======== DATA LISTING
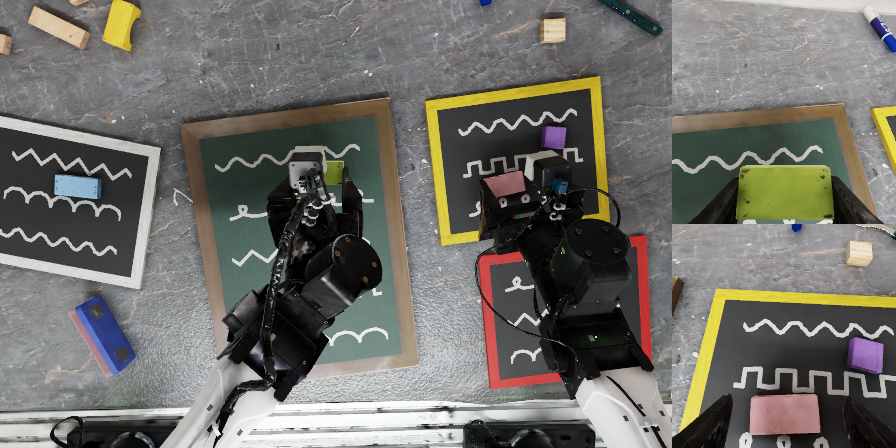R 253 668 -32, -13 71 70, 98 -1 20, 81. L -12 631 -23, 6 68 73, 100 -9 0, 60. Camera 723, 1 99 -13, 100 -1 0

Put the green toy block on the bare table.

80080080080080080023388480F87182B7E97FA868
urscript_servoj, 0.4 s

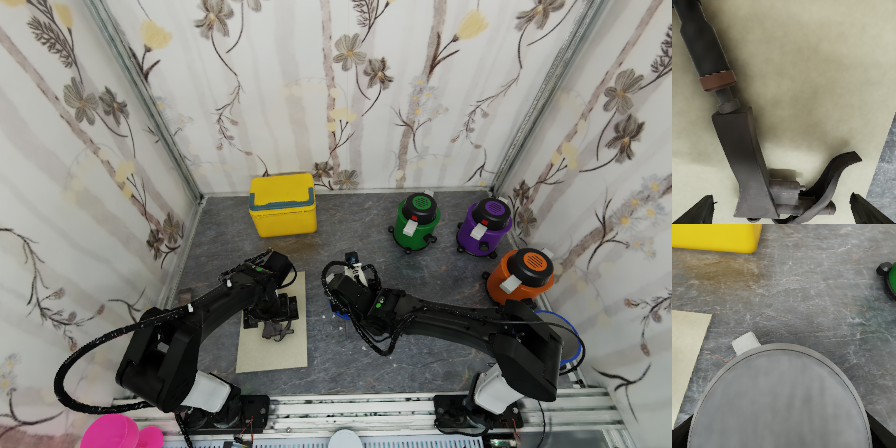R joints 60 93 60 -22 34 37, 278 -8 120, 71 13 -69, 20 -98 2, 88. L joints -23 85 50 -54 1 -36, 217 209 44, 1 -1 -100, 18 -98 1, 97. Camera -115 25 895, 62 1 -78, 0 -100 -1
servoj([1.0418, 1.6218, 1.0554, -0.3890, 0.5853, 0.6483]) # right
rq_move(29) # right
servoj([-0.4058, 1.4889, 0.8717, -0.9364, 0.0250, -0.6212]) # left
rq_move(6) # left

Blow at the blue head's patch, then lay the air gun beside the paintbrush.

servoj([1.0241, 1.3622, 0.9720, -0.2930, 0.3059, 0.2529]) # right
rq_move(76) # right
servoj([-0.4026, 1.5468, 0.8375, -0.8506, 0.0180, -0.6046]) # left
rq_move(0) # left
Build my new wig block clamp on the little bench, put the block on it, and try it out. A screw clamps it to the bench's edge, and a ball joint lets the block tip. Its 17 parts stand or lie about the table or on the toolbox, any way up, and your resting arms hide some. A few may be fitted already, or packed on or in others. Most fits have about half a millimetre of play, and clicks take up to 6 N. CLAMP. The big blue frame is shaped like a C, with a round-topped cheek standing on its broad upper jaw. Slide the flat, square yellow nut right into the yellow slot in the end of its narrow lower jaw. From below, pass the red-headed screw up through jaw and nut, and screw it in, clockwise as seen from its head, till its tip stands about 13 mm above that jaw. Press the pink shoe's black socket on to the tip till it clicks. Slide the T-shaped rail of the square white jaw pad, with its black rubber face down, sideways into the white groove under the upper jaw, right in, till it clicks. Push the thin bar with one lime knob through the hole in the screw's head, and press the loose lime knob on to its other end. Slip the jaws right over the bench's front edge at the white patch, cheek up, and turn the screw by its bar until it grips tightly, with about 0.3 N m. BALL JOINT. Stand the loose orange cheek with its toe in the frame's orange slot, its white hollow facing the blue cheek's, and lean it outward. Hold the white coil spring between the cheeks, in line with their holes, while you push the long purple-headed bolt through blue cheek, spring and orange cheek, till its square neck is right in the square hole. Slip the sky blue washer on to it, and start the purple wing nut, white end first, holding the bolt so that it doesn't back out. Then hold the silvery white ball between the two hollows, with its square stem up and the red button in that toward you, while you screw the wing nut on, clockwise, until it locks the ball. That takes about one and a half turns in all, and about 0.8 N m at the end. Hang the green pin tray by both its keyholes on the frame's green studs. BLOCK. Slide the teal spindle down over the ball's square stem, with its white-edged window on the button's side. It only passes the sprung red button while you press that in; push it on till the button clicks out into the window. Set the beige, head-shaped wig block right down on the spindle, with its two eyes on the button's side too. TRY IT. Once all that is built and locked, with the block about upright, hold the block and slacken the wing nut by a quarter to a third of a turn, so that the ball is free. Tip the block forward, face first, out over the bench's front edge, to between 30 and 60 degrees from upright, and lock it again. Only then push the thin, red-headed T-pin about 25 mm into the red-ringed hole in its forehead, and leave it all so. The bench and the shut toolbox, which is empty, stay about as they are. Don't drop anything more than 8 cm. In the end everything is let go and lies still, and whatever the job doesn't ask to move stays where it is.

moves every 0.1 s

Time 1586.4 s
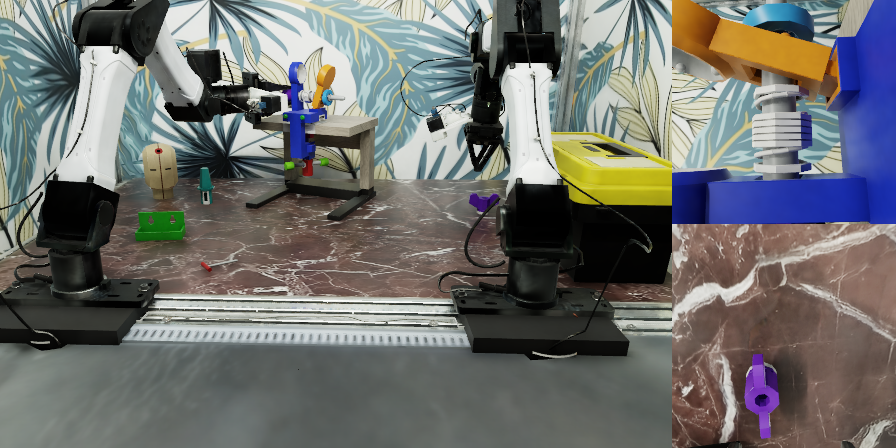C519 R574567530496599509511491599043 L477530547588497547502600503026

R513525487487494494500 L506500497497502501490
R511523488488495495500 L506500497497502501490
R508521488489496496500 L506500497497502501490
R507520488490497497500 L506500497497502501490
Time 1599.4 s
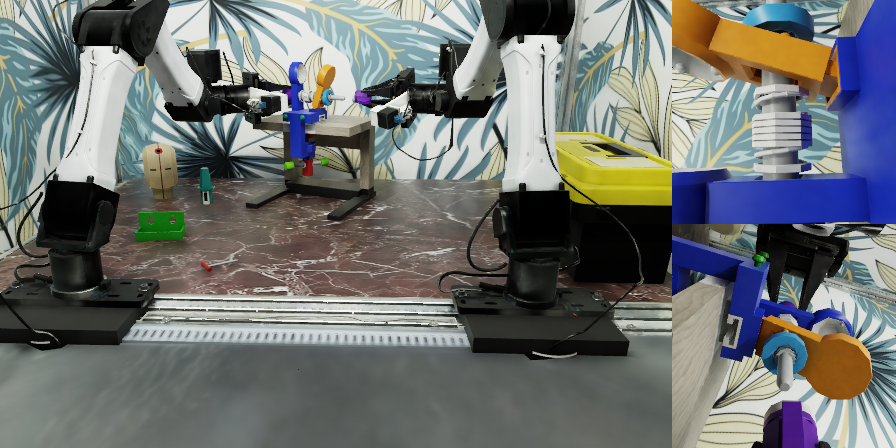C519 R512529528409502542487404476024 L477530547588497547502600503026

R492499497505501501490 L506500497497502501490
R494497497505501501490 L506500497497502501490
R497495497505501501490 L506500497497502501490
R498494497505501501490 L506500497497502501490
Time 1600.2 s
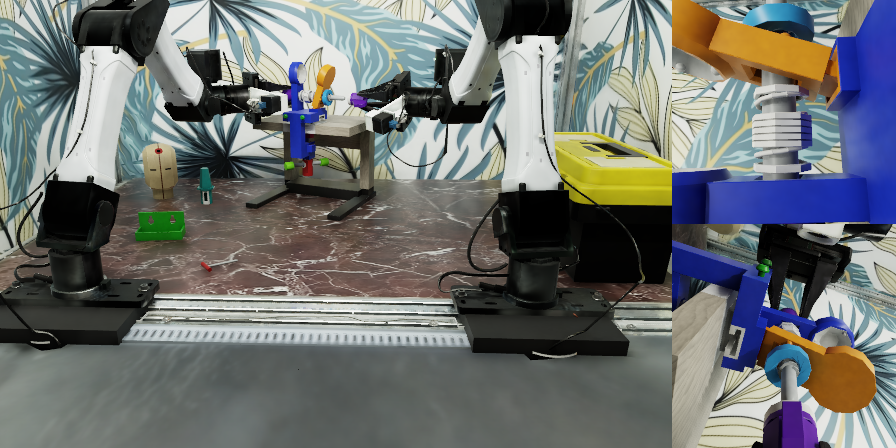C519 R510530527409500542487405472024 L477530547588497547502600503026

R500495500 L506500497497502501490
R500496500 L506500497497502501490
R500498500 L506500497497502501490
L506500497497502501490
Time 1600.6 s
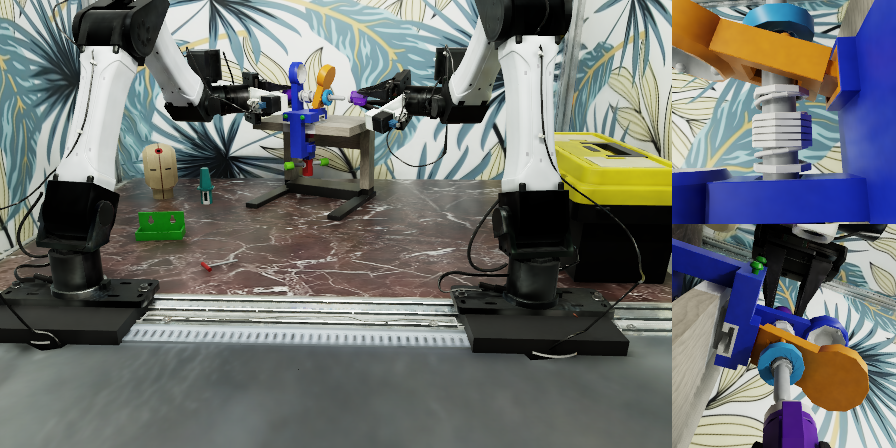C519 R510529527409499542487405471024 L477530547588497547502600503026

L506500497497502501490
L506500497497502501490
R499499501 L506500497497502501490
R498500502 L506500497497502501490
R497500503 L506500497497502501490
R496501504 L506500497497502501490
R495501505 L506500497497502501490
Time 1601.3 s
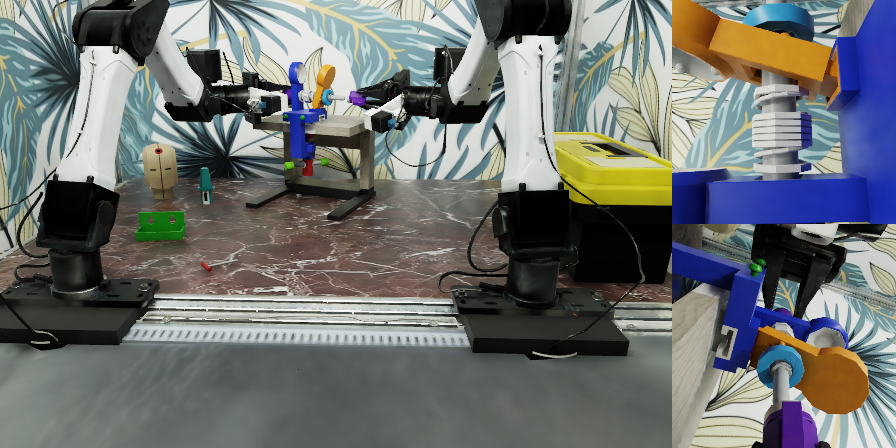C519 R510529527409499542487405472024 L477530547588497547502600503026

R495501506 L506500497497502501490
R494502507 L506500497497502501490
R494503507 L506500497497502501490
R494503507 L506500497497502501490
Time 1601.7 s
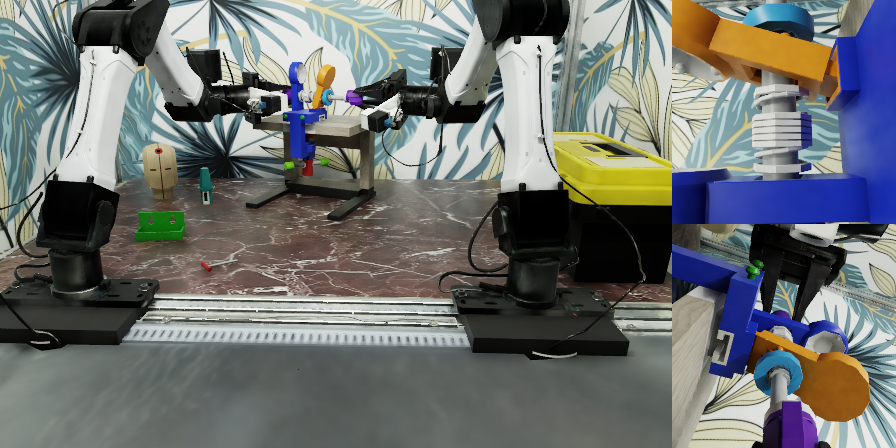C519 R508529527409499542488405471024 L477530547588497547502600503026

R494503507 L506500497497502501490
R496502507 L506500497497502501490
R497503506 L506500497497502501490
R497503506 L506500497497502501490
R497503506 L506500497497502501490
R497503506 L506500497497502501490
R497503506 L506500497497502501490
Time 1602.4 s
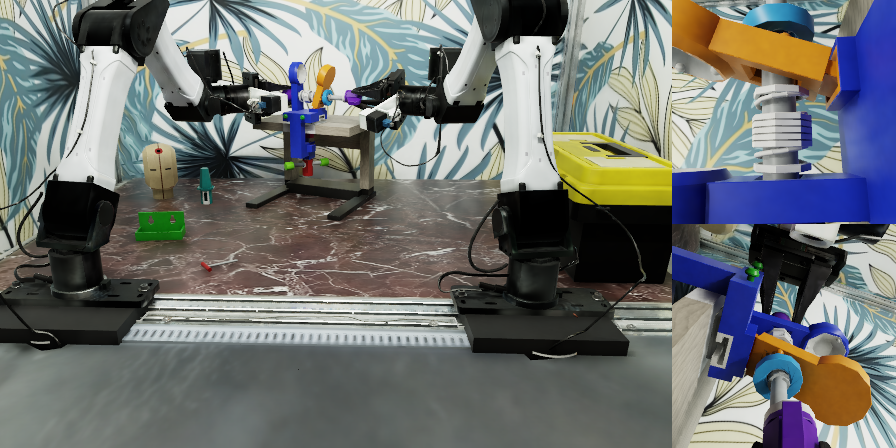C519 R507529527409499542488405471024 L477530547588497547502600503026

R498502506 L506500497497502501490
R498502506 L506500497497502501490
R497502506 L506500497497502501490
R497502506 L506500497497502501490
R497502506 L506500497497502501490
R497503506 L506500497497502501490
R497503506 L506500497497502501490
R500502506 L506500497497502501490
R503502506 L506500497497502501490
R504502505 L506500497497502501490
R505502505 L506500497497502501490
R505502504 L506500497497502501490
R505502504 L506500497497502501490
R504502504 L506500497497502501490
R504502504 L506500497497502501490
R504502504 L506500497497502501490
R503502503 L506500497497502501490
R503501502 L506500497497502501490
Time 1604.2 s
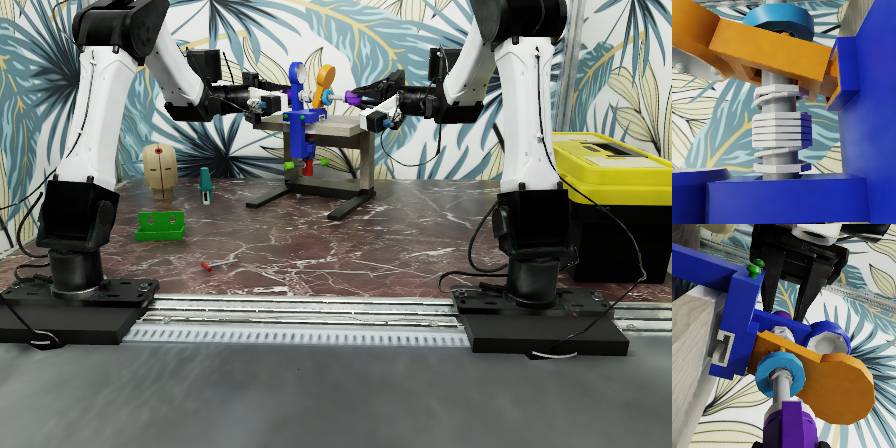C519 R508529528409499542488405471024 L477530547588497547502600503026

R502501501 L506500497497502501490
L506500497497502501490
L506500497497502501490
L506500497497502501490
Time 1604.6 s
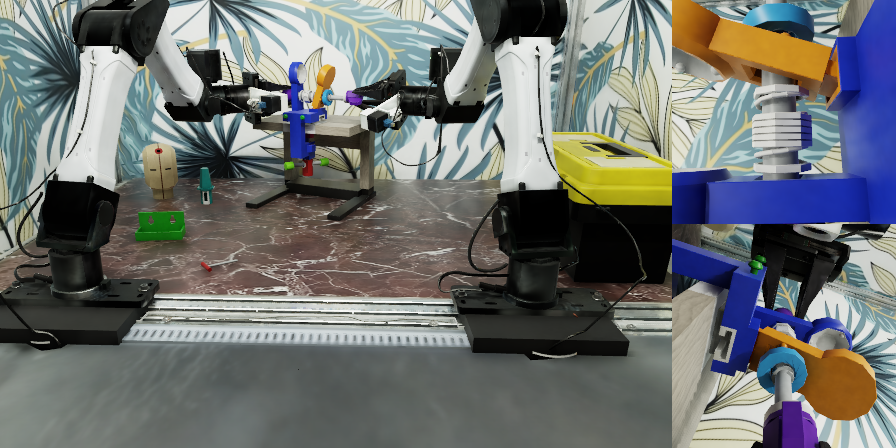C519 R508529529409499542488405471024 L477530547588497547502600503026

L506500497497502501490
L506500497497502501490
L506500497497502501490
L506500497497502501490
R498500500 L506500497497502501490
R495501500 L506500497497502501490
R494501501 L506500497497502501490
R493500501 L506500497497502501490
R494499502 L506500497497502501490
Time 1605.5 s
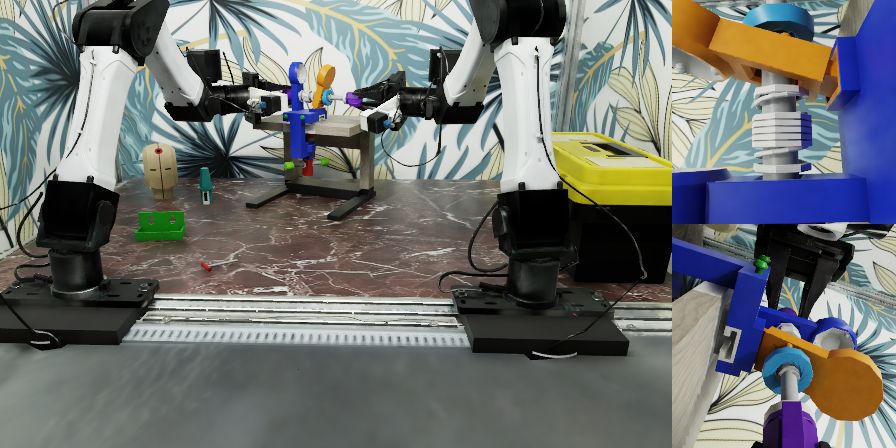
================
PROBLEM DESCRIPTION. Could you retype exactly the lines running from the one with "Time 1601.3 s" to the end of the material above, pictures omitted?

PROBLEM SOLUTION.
Time 1601.3 s
C519 R510529527409499542487405472024 L477530547588497547502600503026

R495501506 L506500497497502501490
R494502507 L506500497497502501490
R494503507 L506500497497502501490
R494503507 L506500497497502501490
Time 1601.7 s
C519 R508529527409499542488405471024 L477530547588497547502600503026

R494503507 L506500497497502501490
R496502507 L506500497497502501490
R497503506 L506500497497502501490
R497503506 L506500497497502501490
R497503506 L506500497497502501490
R497503506 L506500497497502501490
R497503506 L506500497497502501490
Time 1602.4 s
C519 R507529527409499542488405471024 L477530547588497547502600503026

R498502506 L506500497497502501490
R498502506 L506500497497502501490
R497502506 L506500497497502501490
R497502506 L506500497497502501490
R497502506 L506500497497502501490
R497503506 L506500497497502501490
R497503506 L506500497497502501490
R500502506 L506500497497502501490
R503502506 L506500497497502501490
R504502505 L506500497497502501490
R505502505 L506500497497502501490
R505502504 L506500497497502501490
R505502504 L506500497497502501490
R504502504 L506500497497502501490
R504502504 L506500497497502501490
R504502504 L506500497497502501490
R503502503 L506500497497502501490
R503501502 L506500497497502501490
Time 1604.2 s
C519 R508529528409499542488405471024 L477530547588497547502600503026

R502501501 L506500497497502501490
L506500497497502501490
L506500497497502501490
L506500497497502501490
Time 1604.6 s
C519 R508529529409499542488405471024 L477530547588497547502600503026

L506500497497502501490
L506500497497502501490
L506500497497502501490
L506500497497502501490
R498500500 L506500497497502501490
R495501500 L506500497497502501490
R494501501 L506500497497502501490
R493500501 L506500497497502501490
R494499502 L506500497497502501490
Time 1605.5 s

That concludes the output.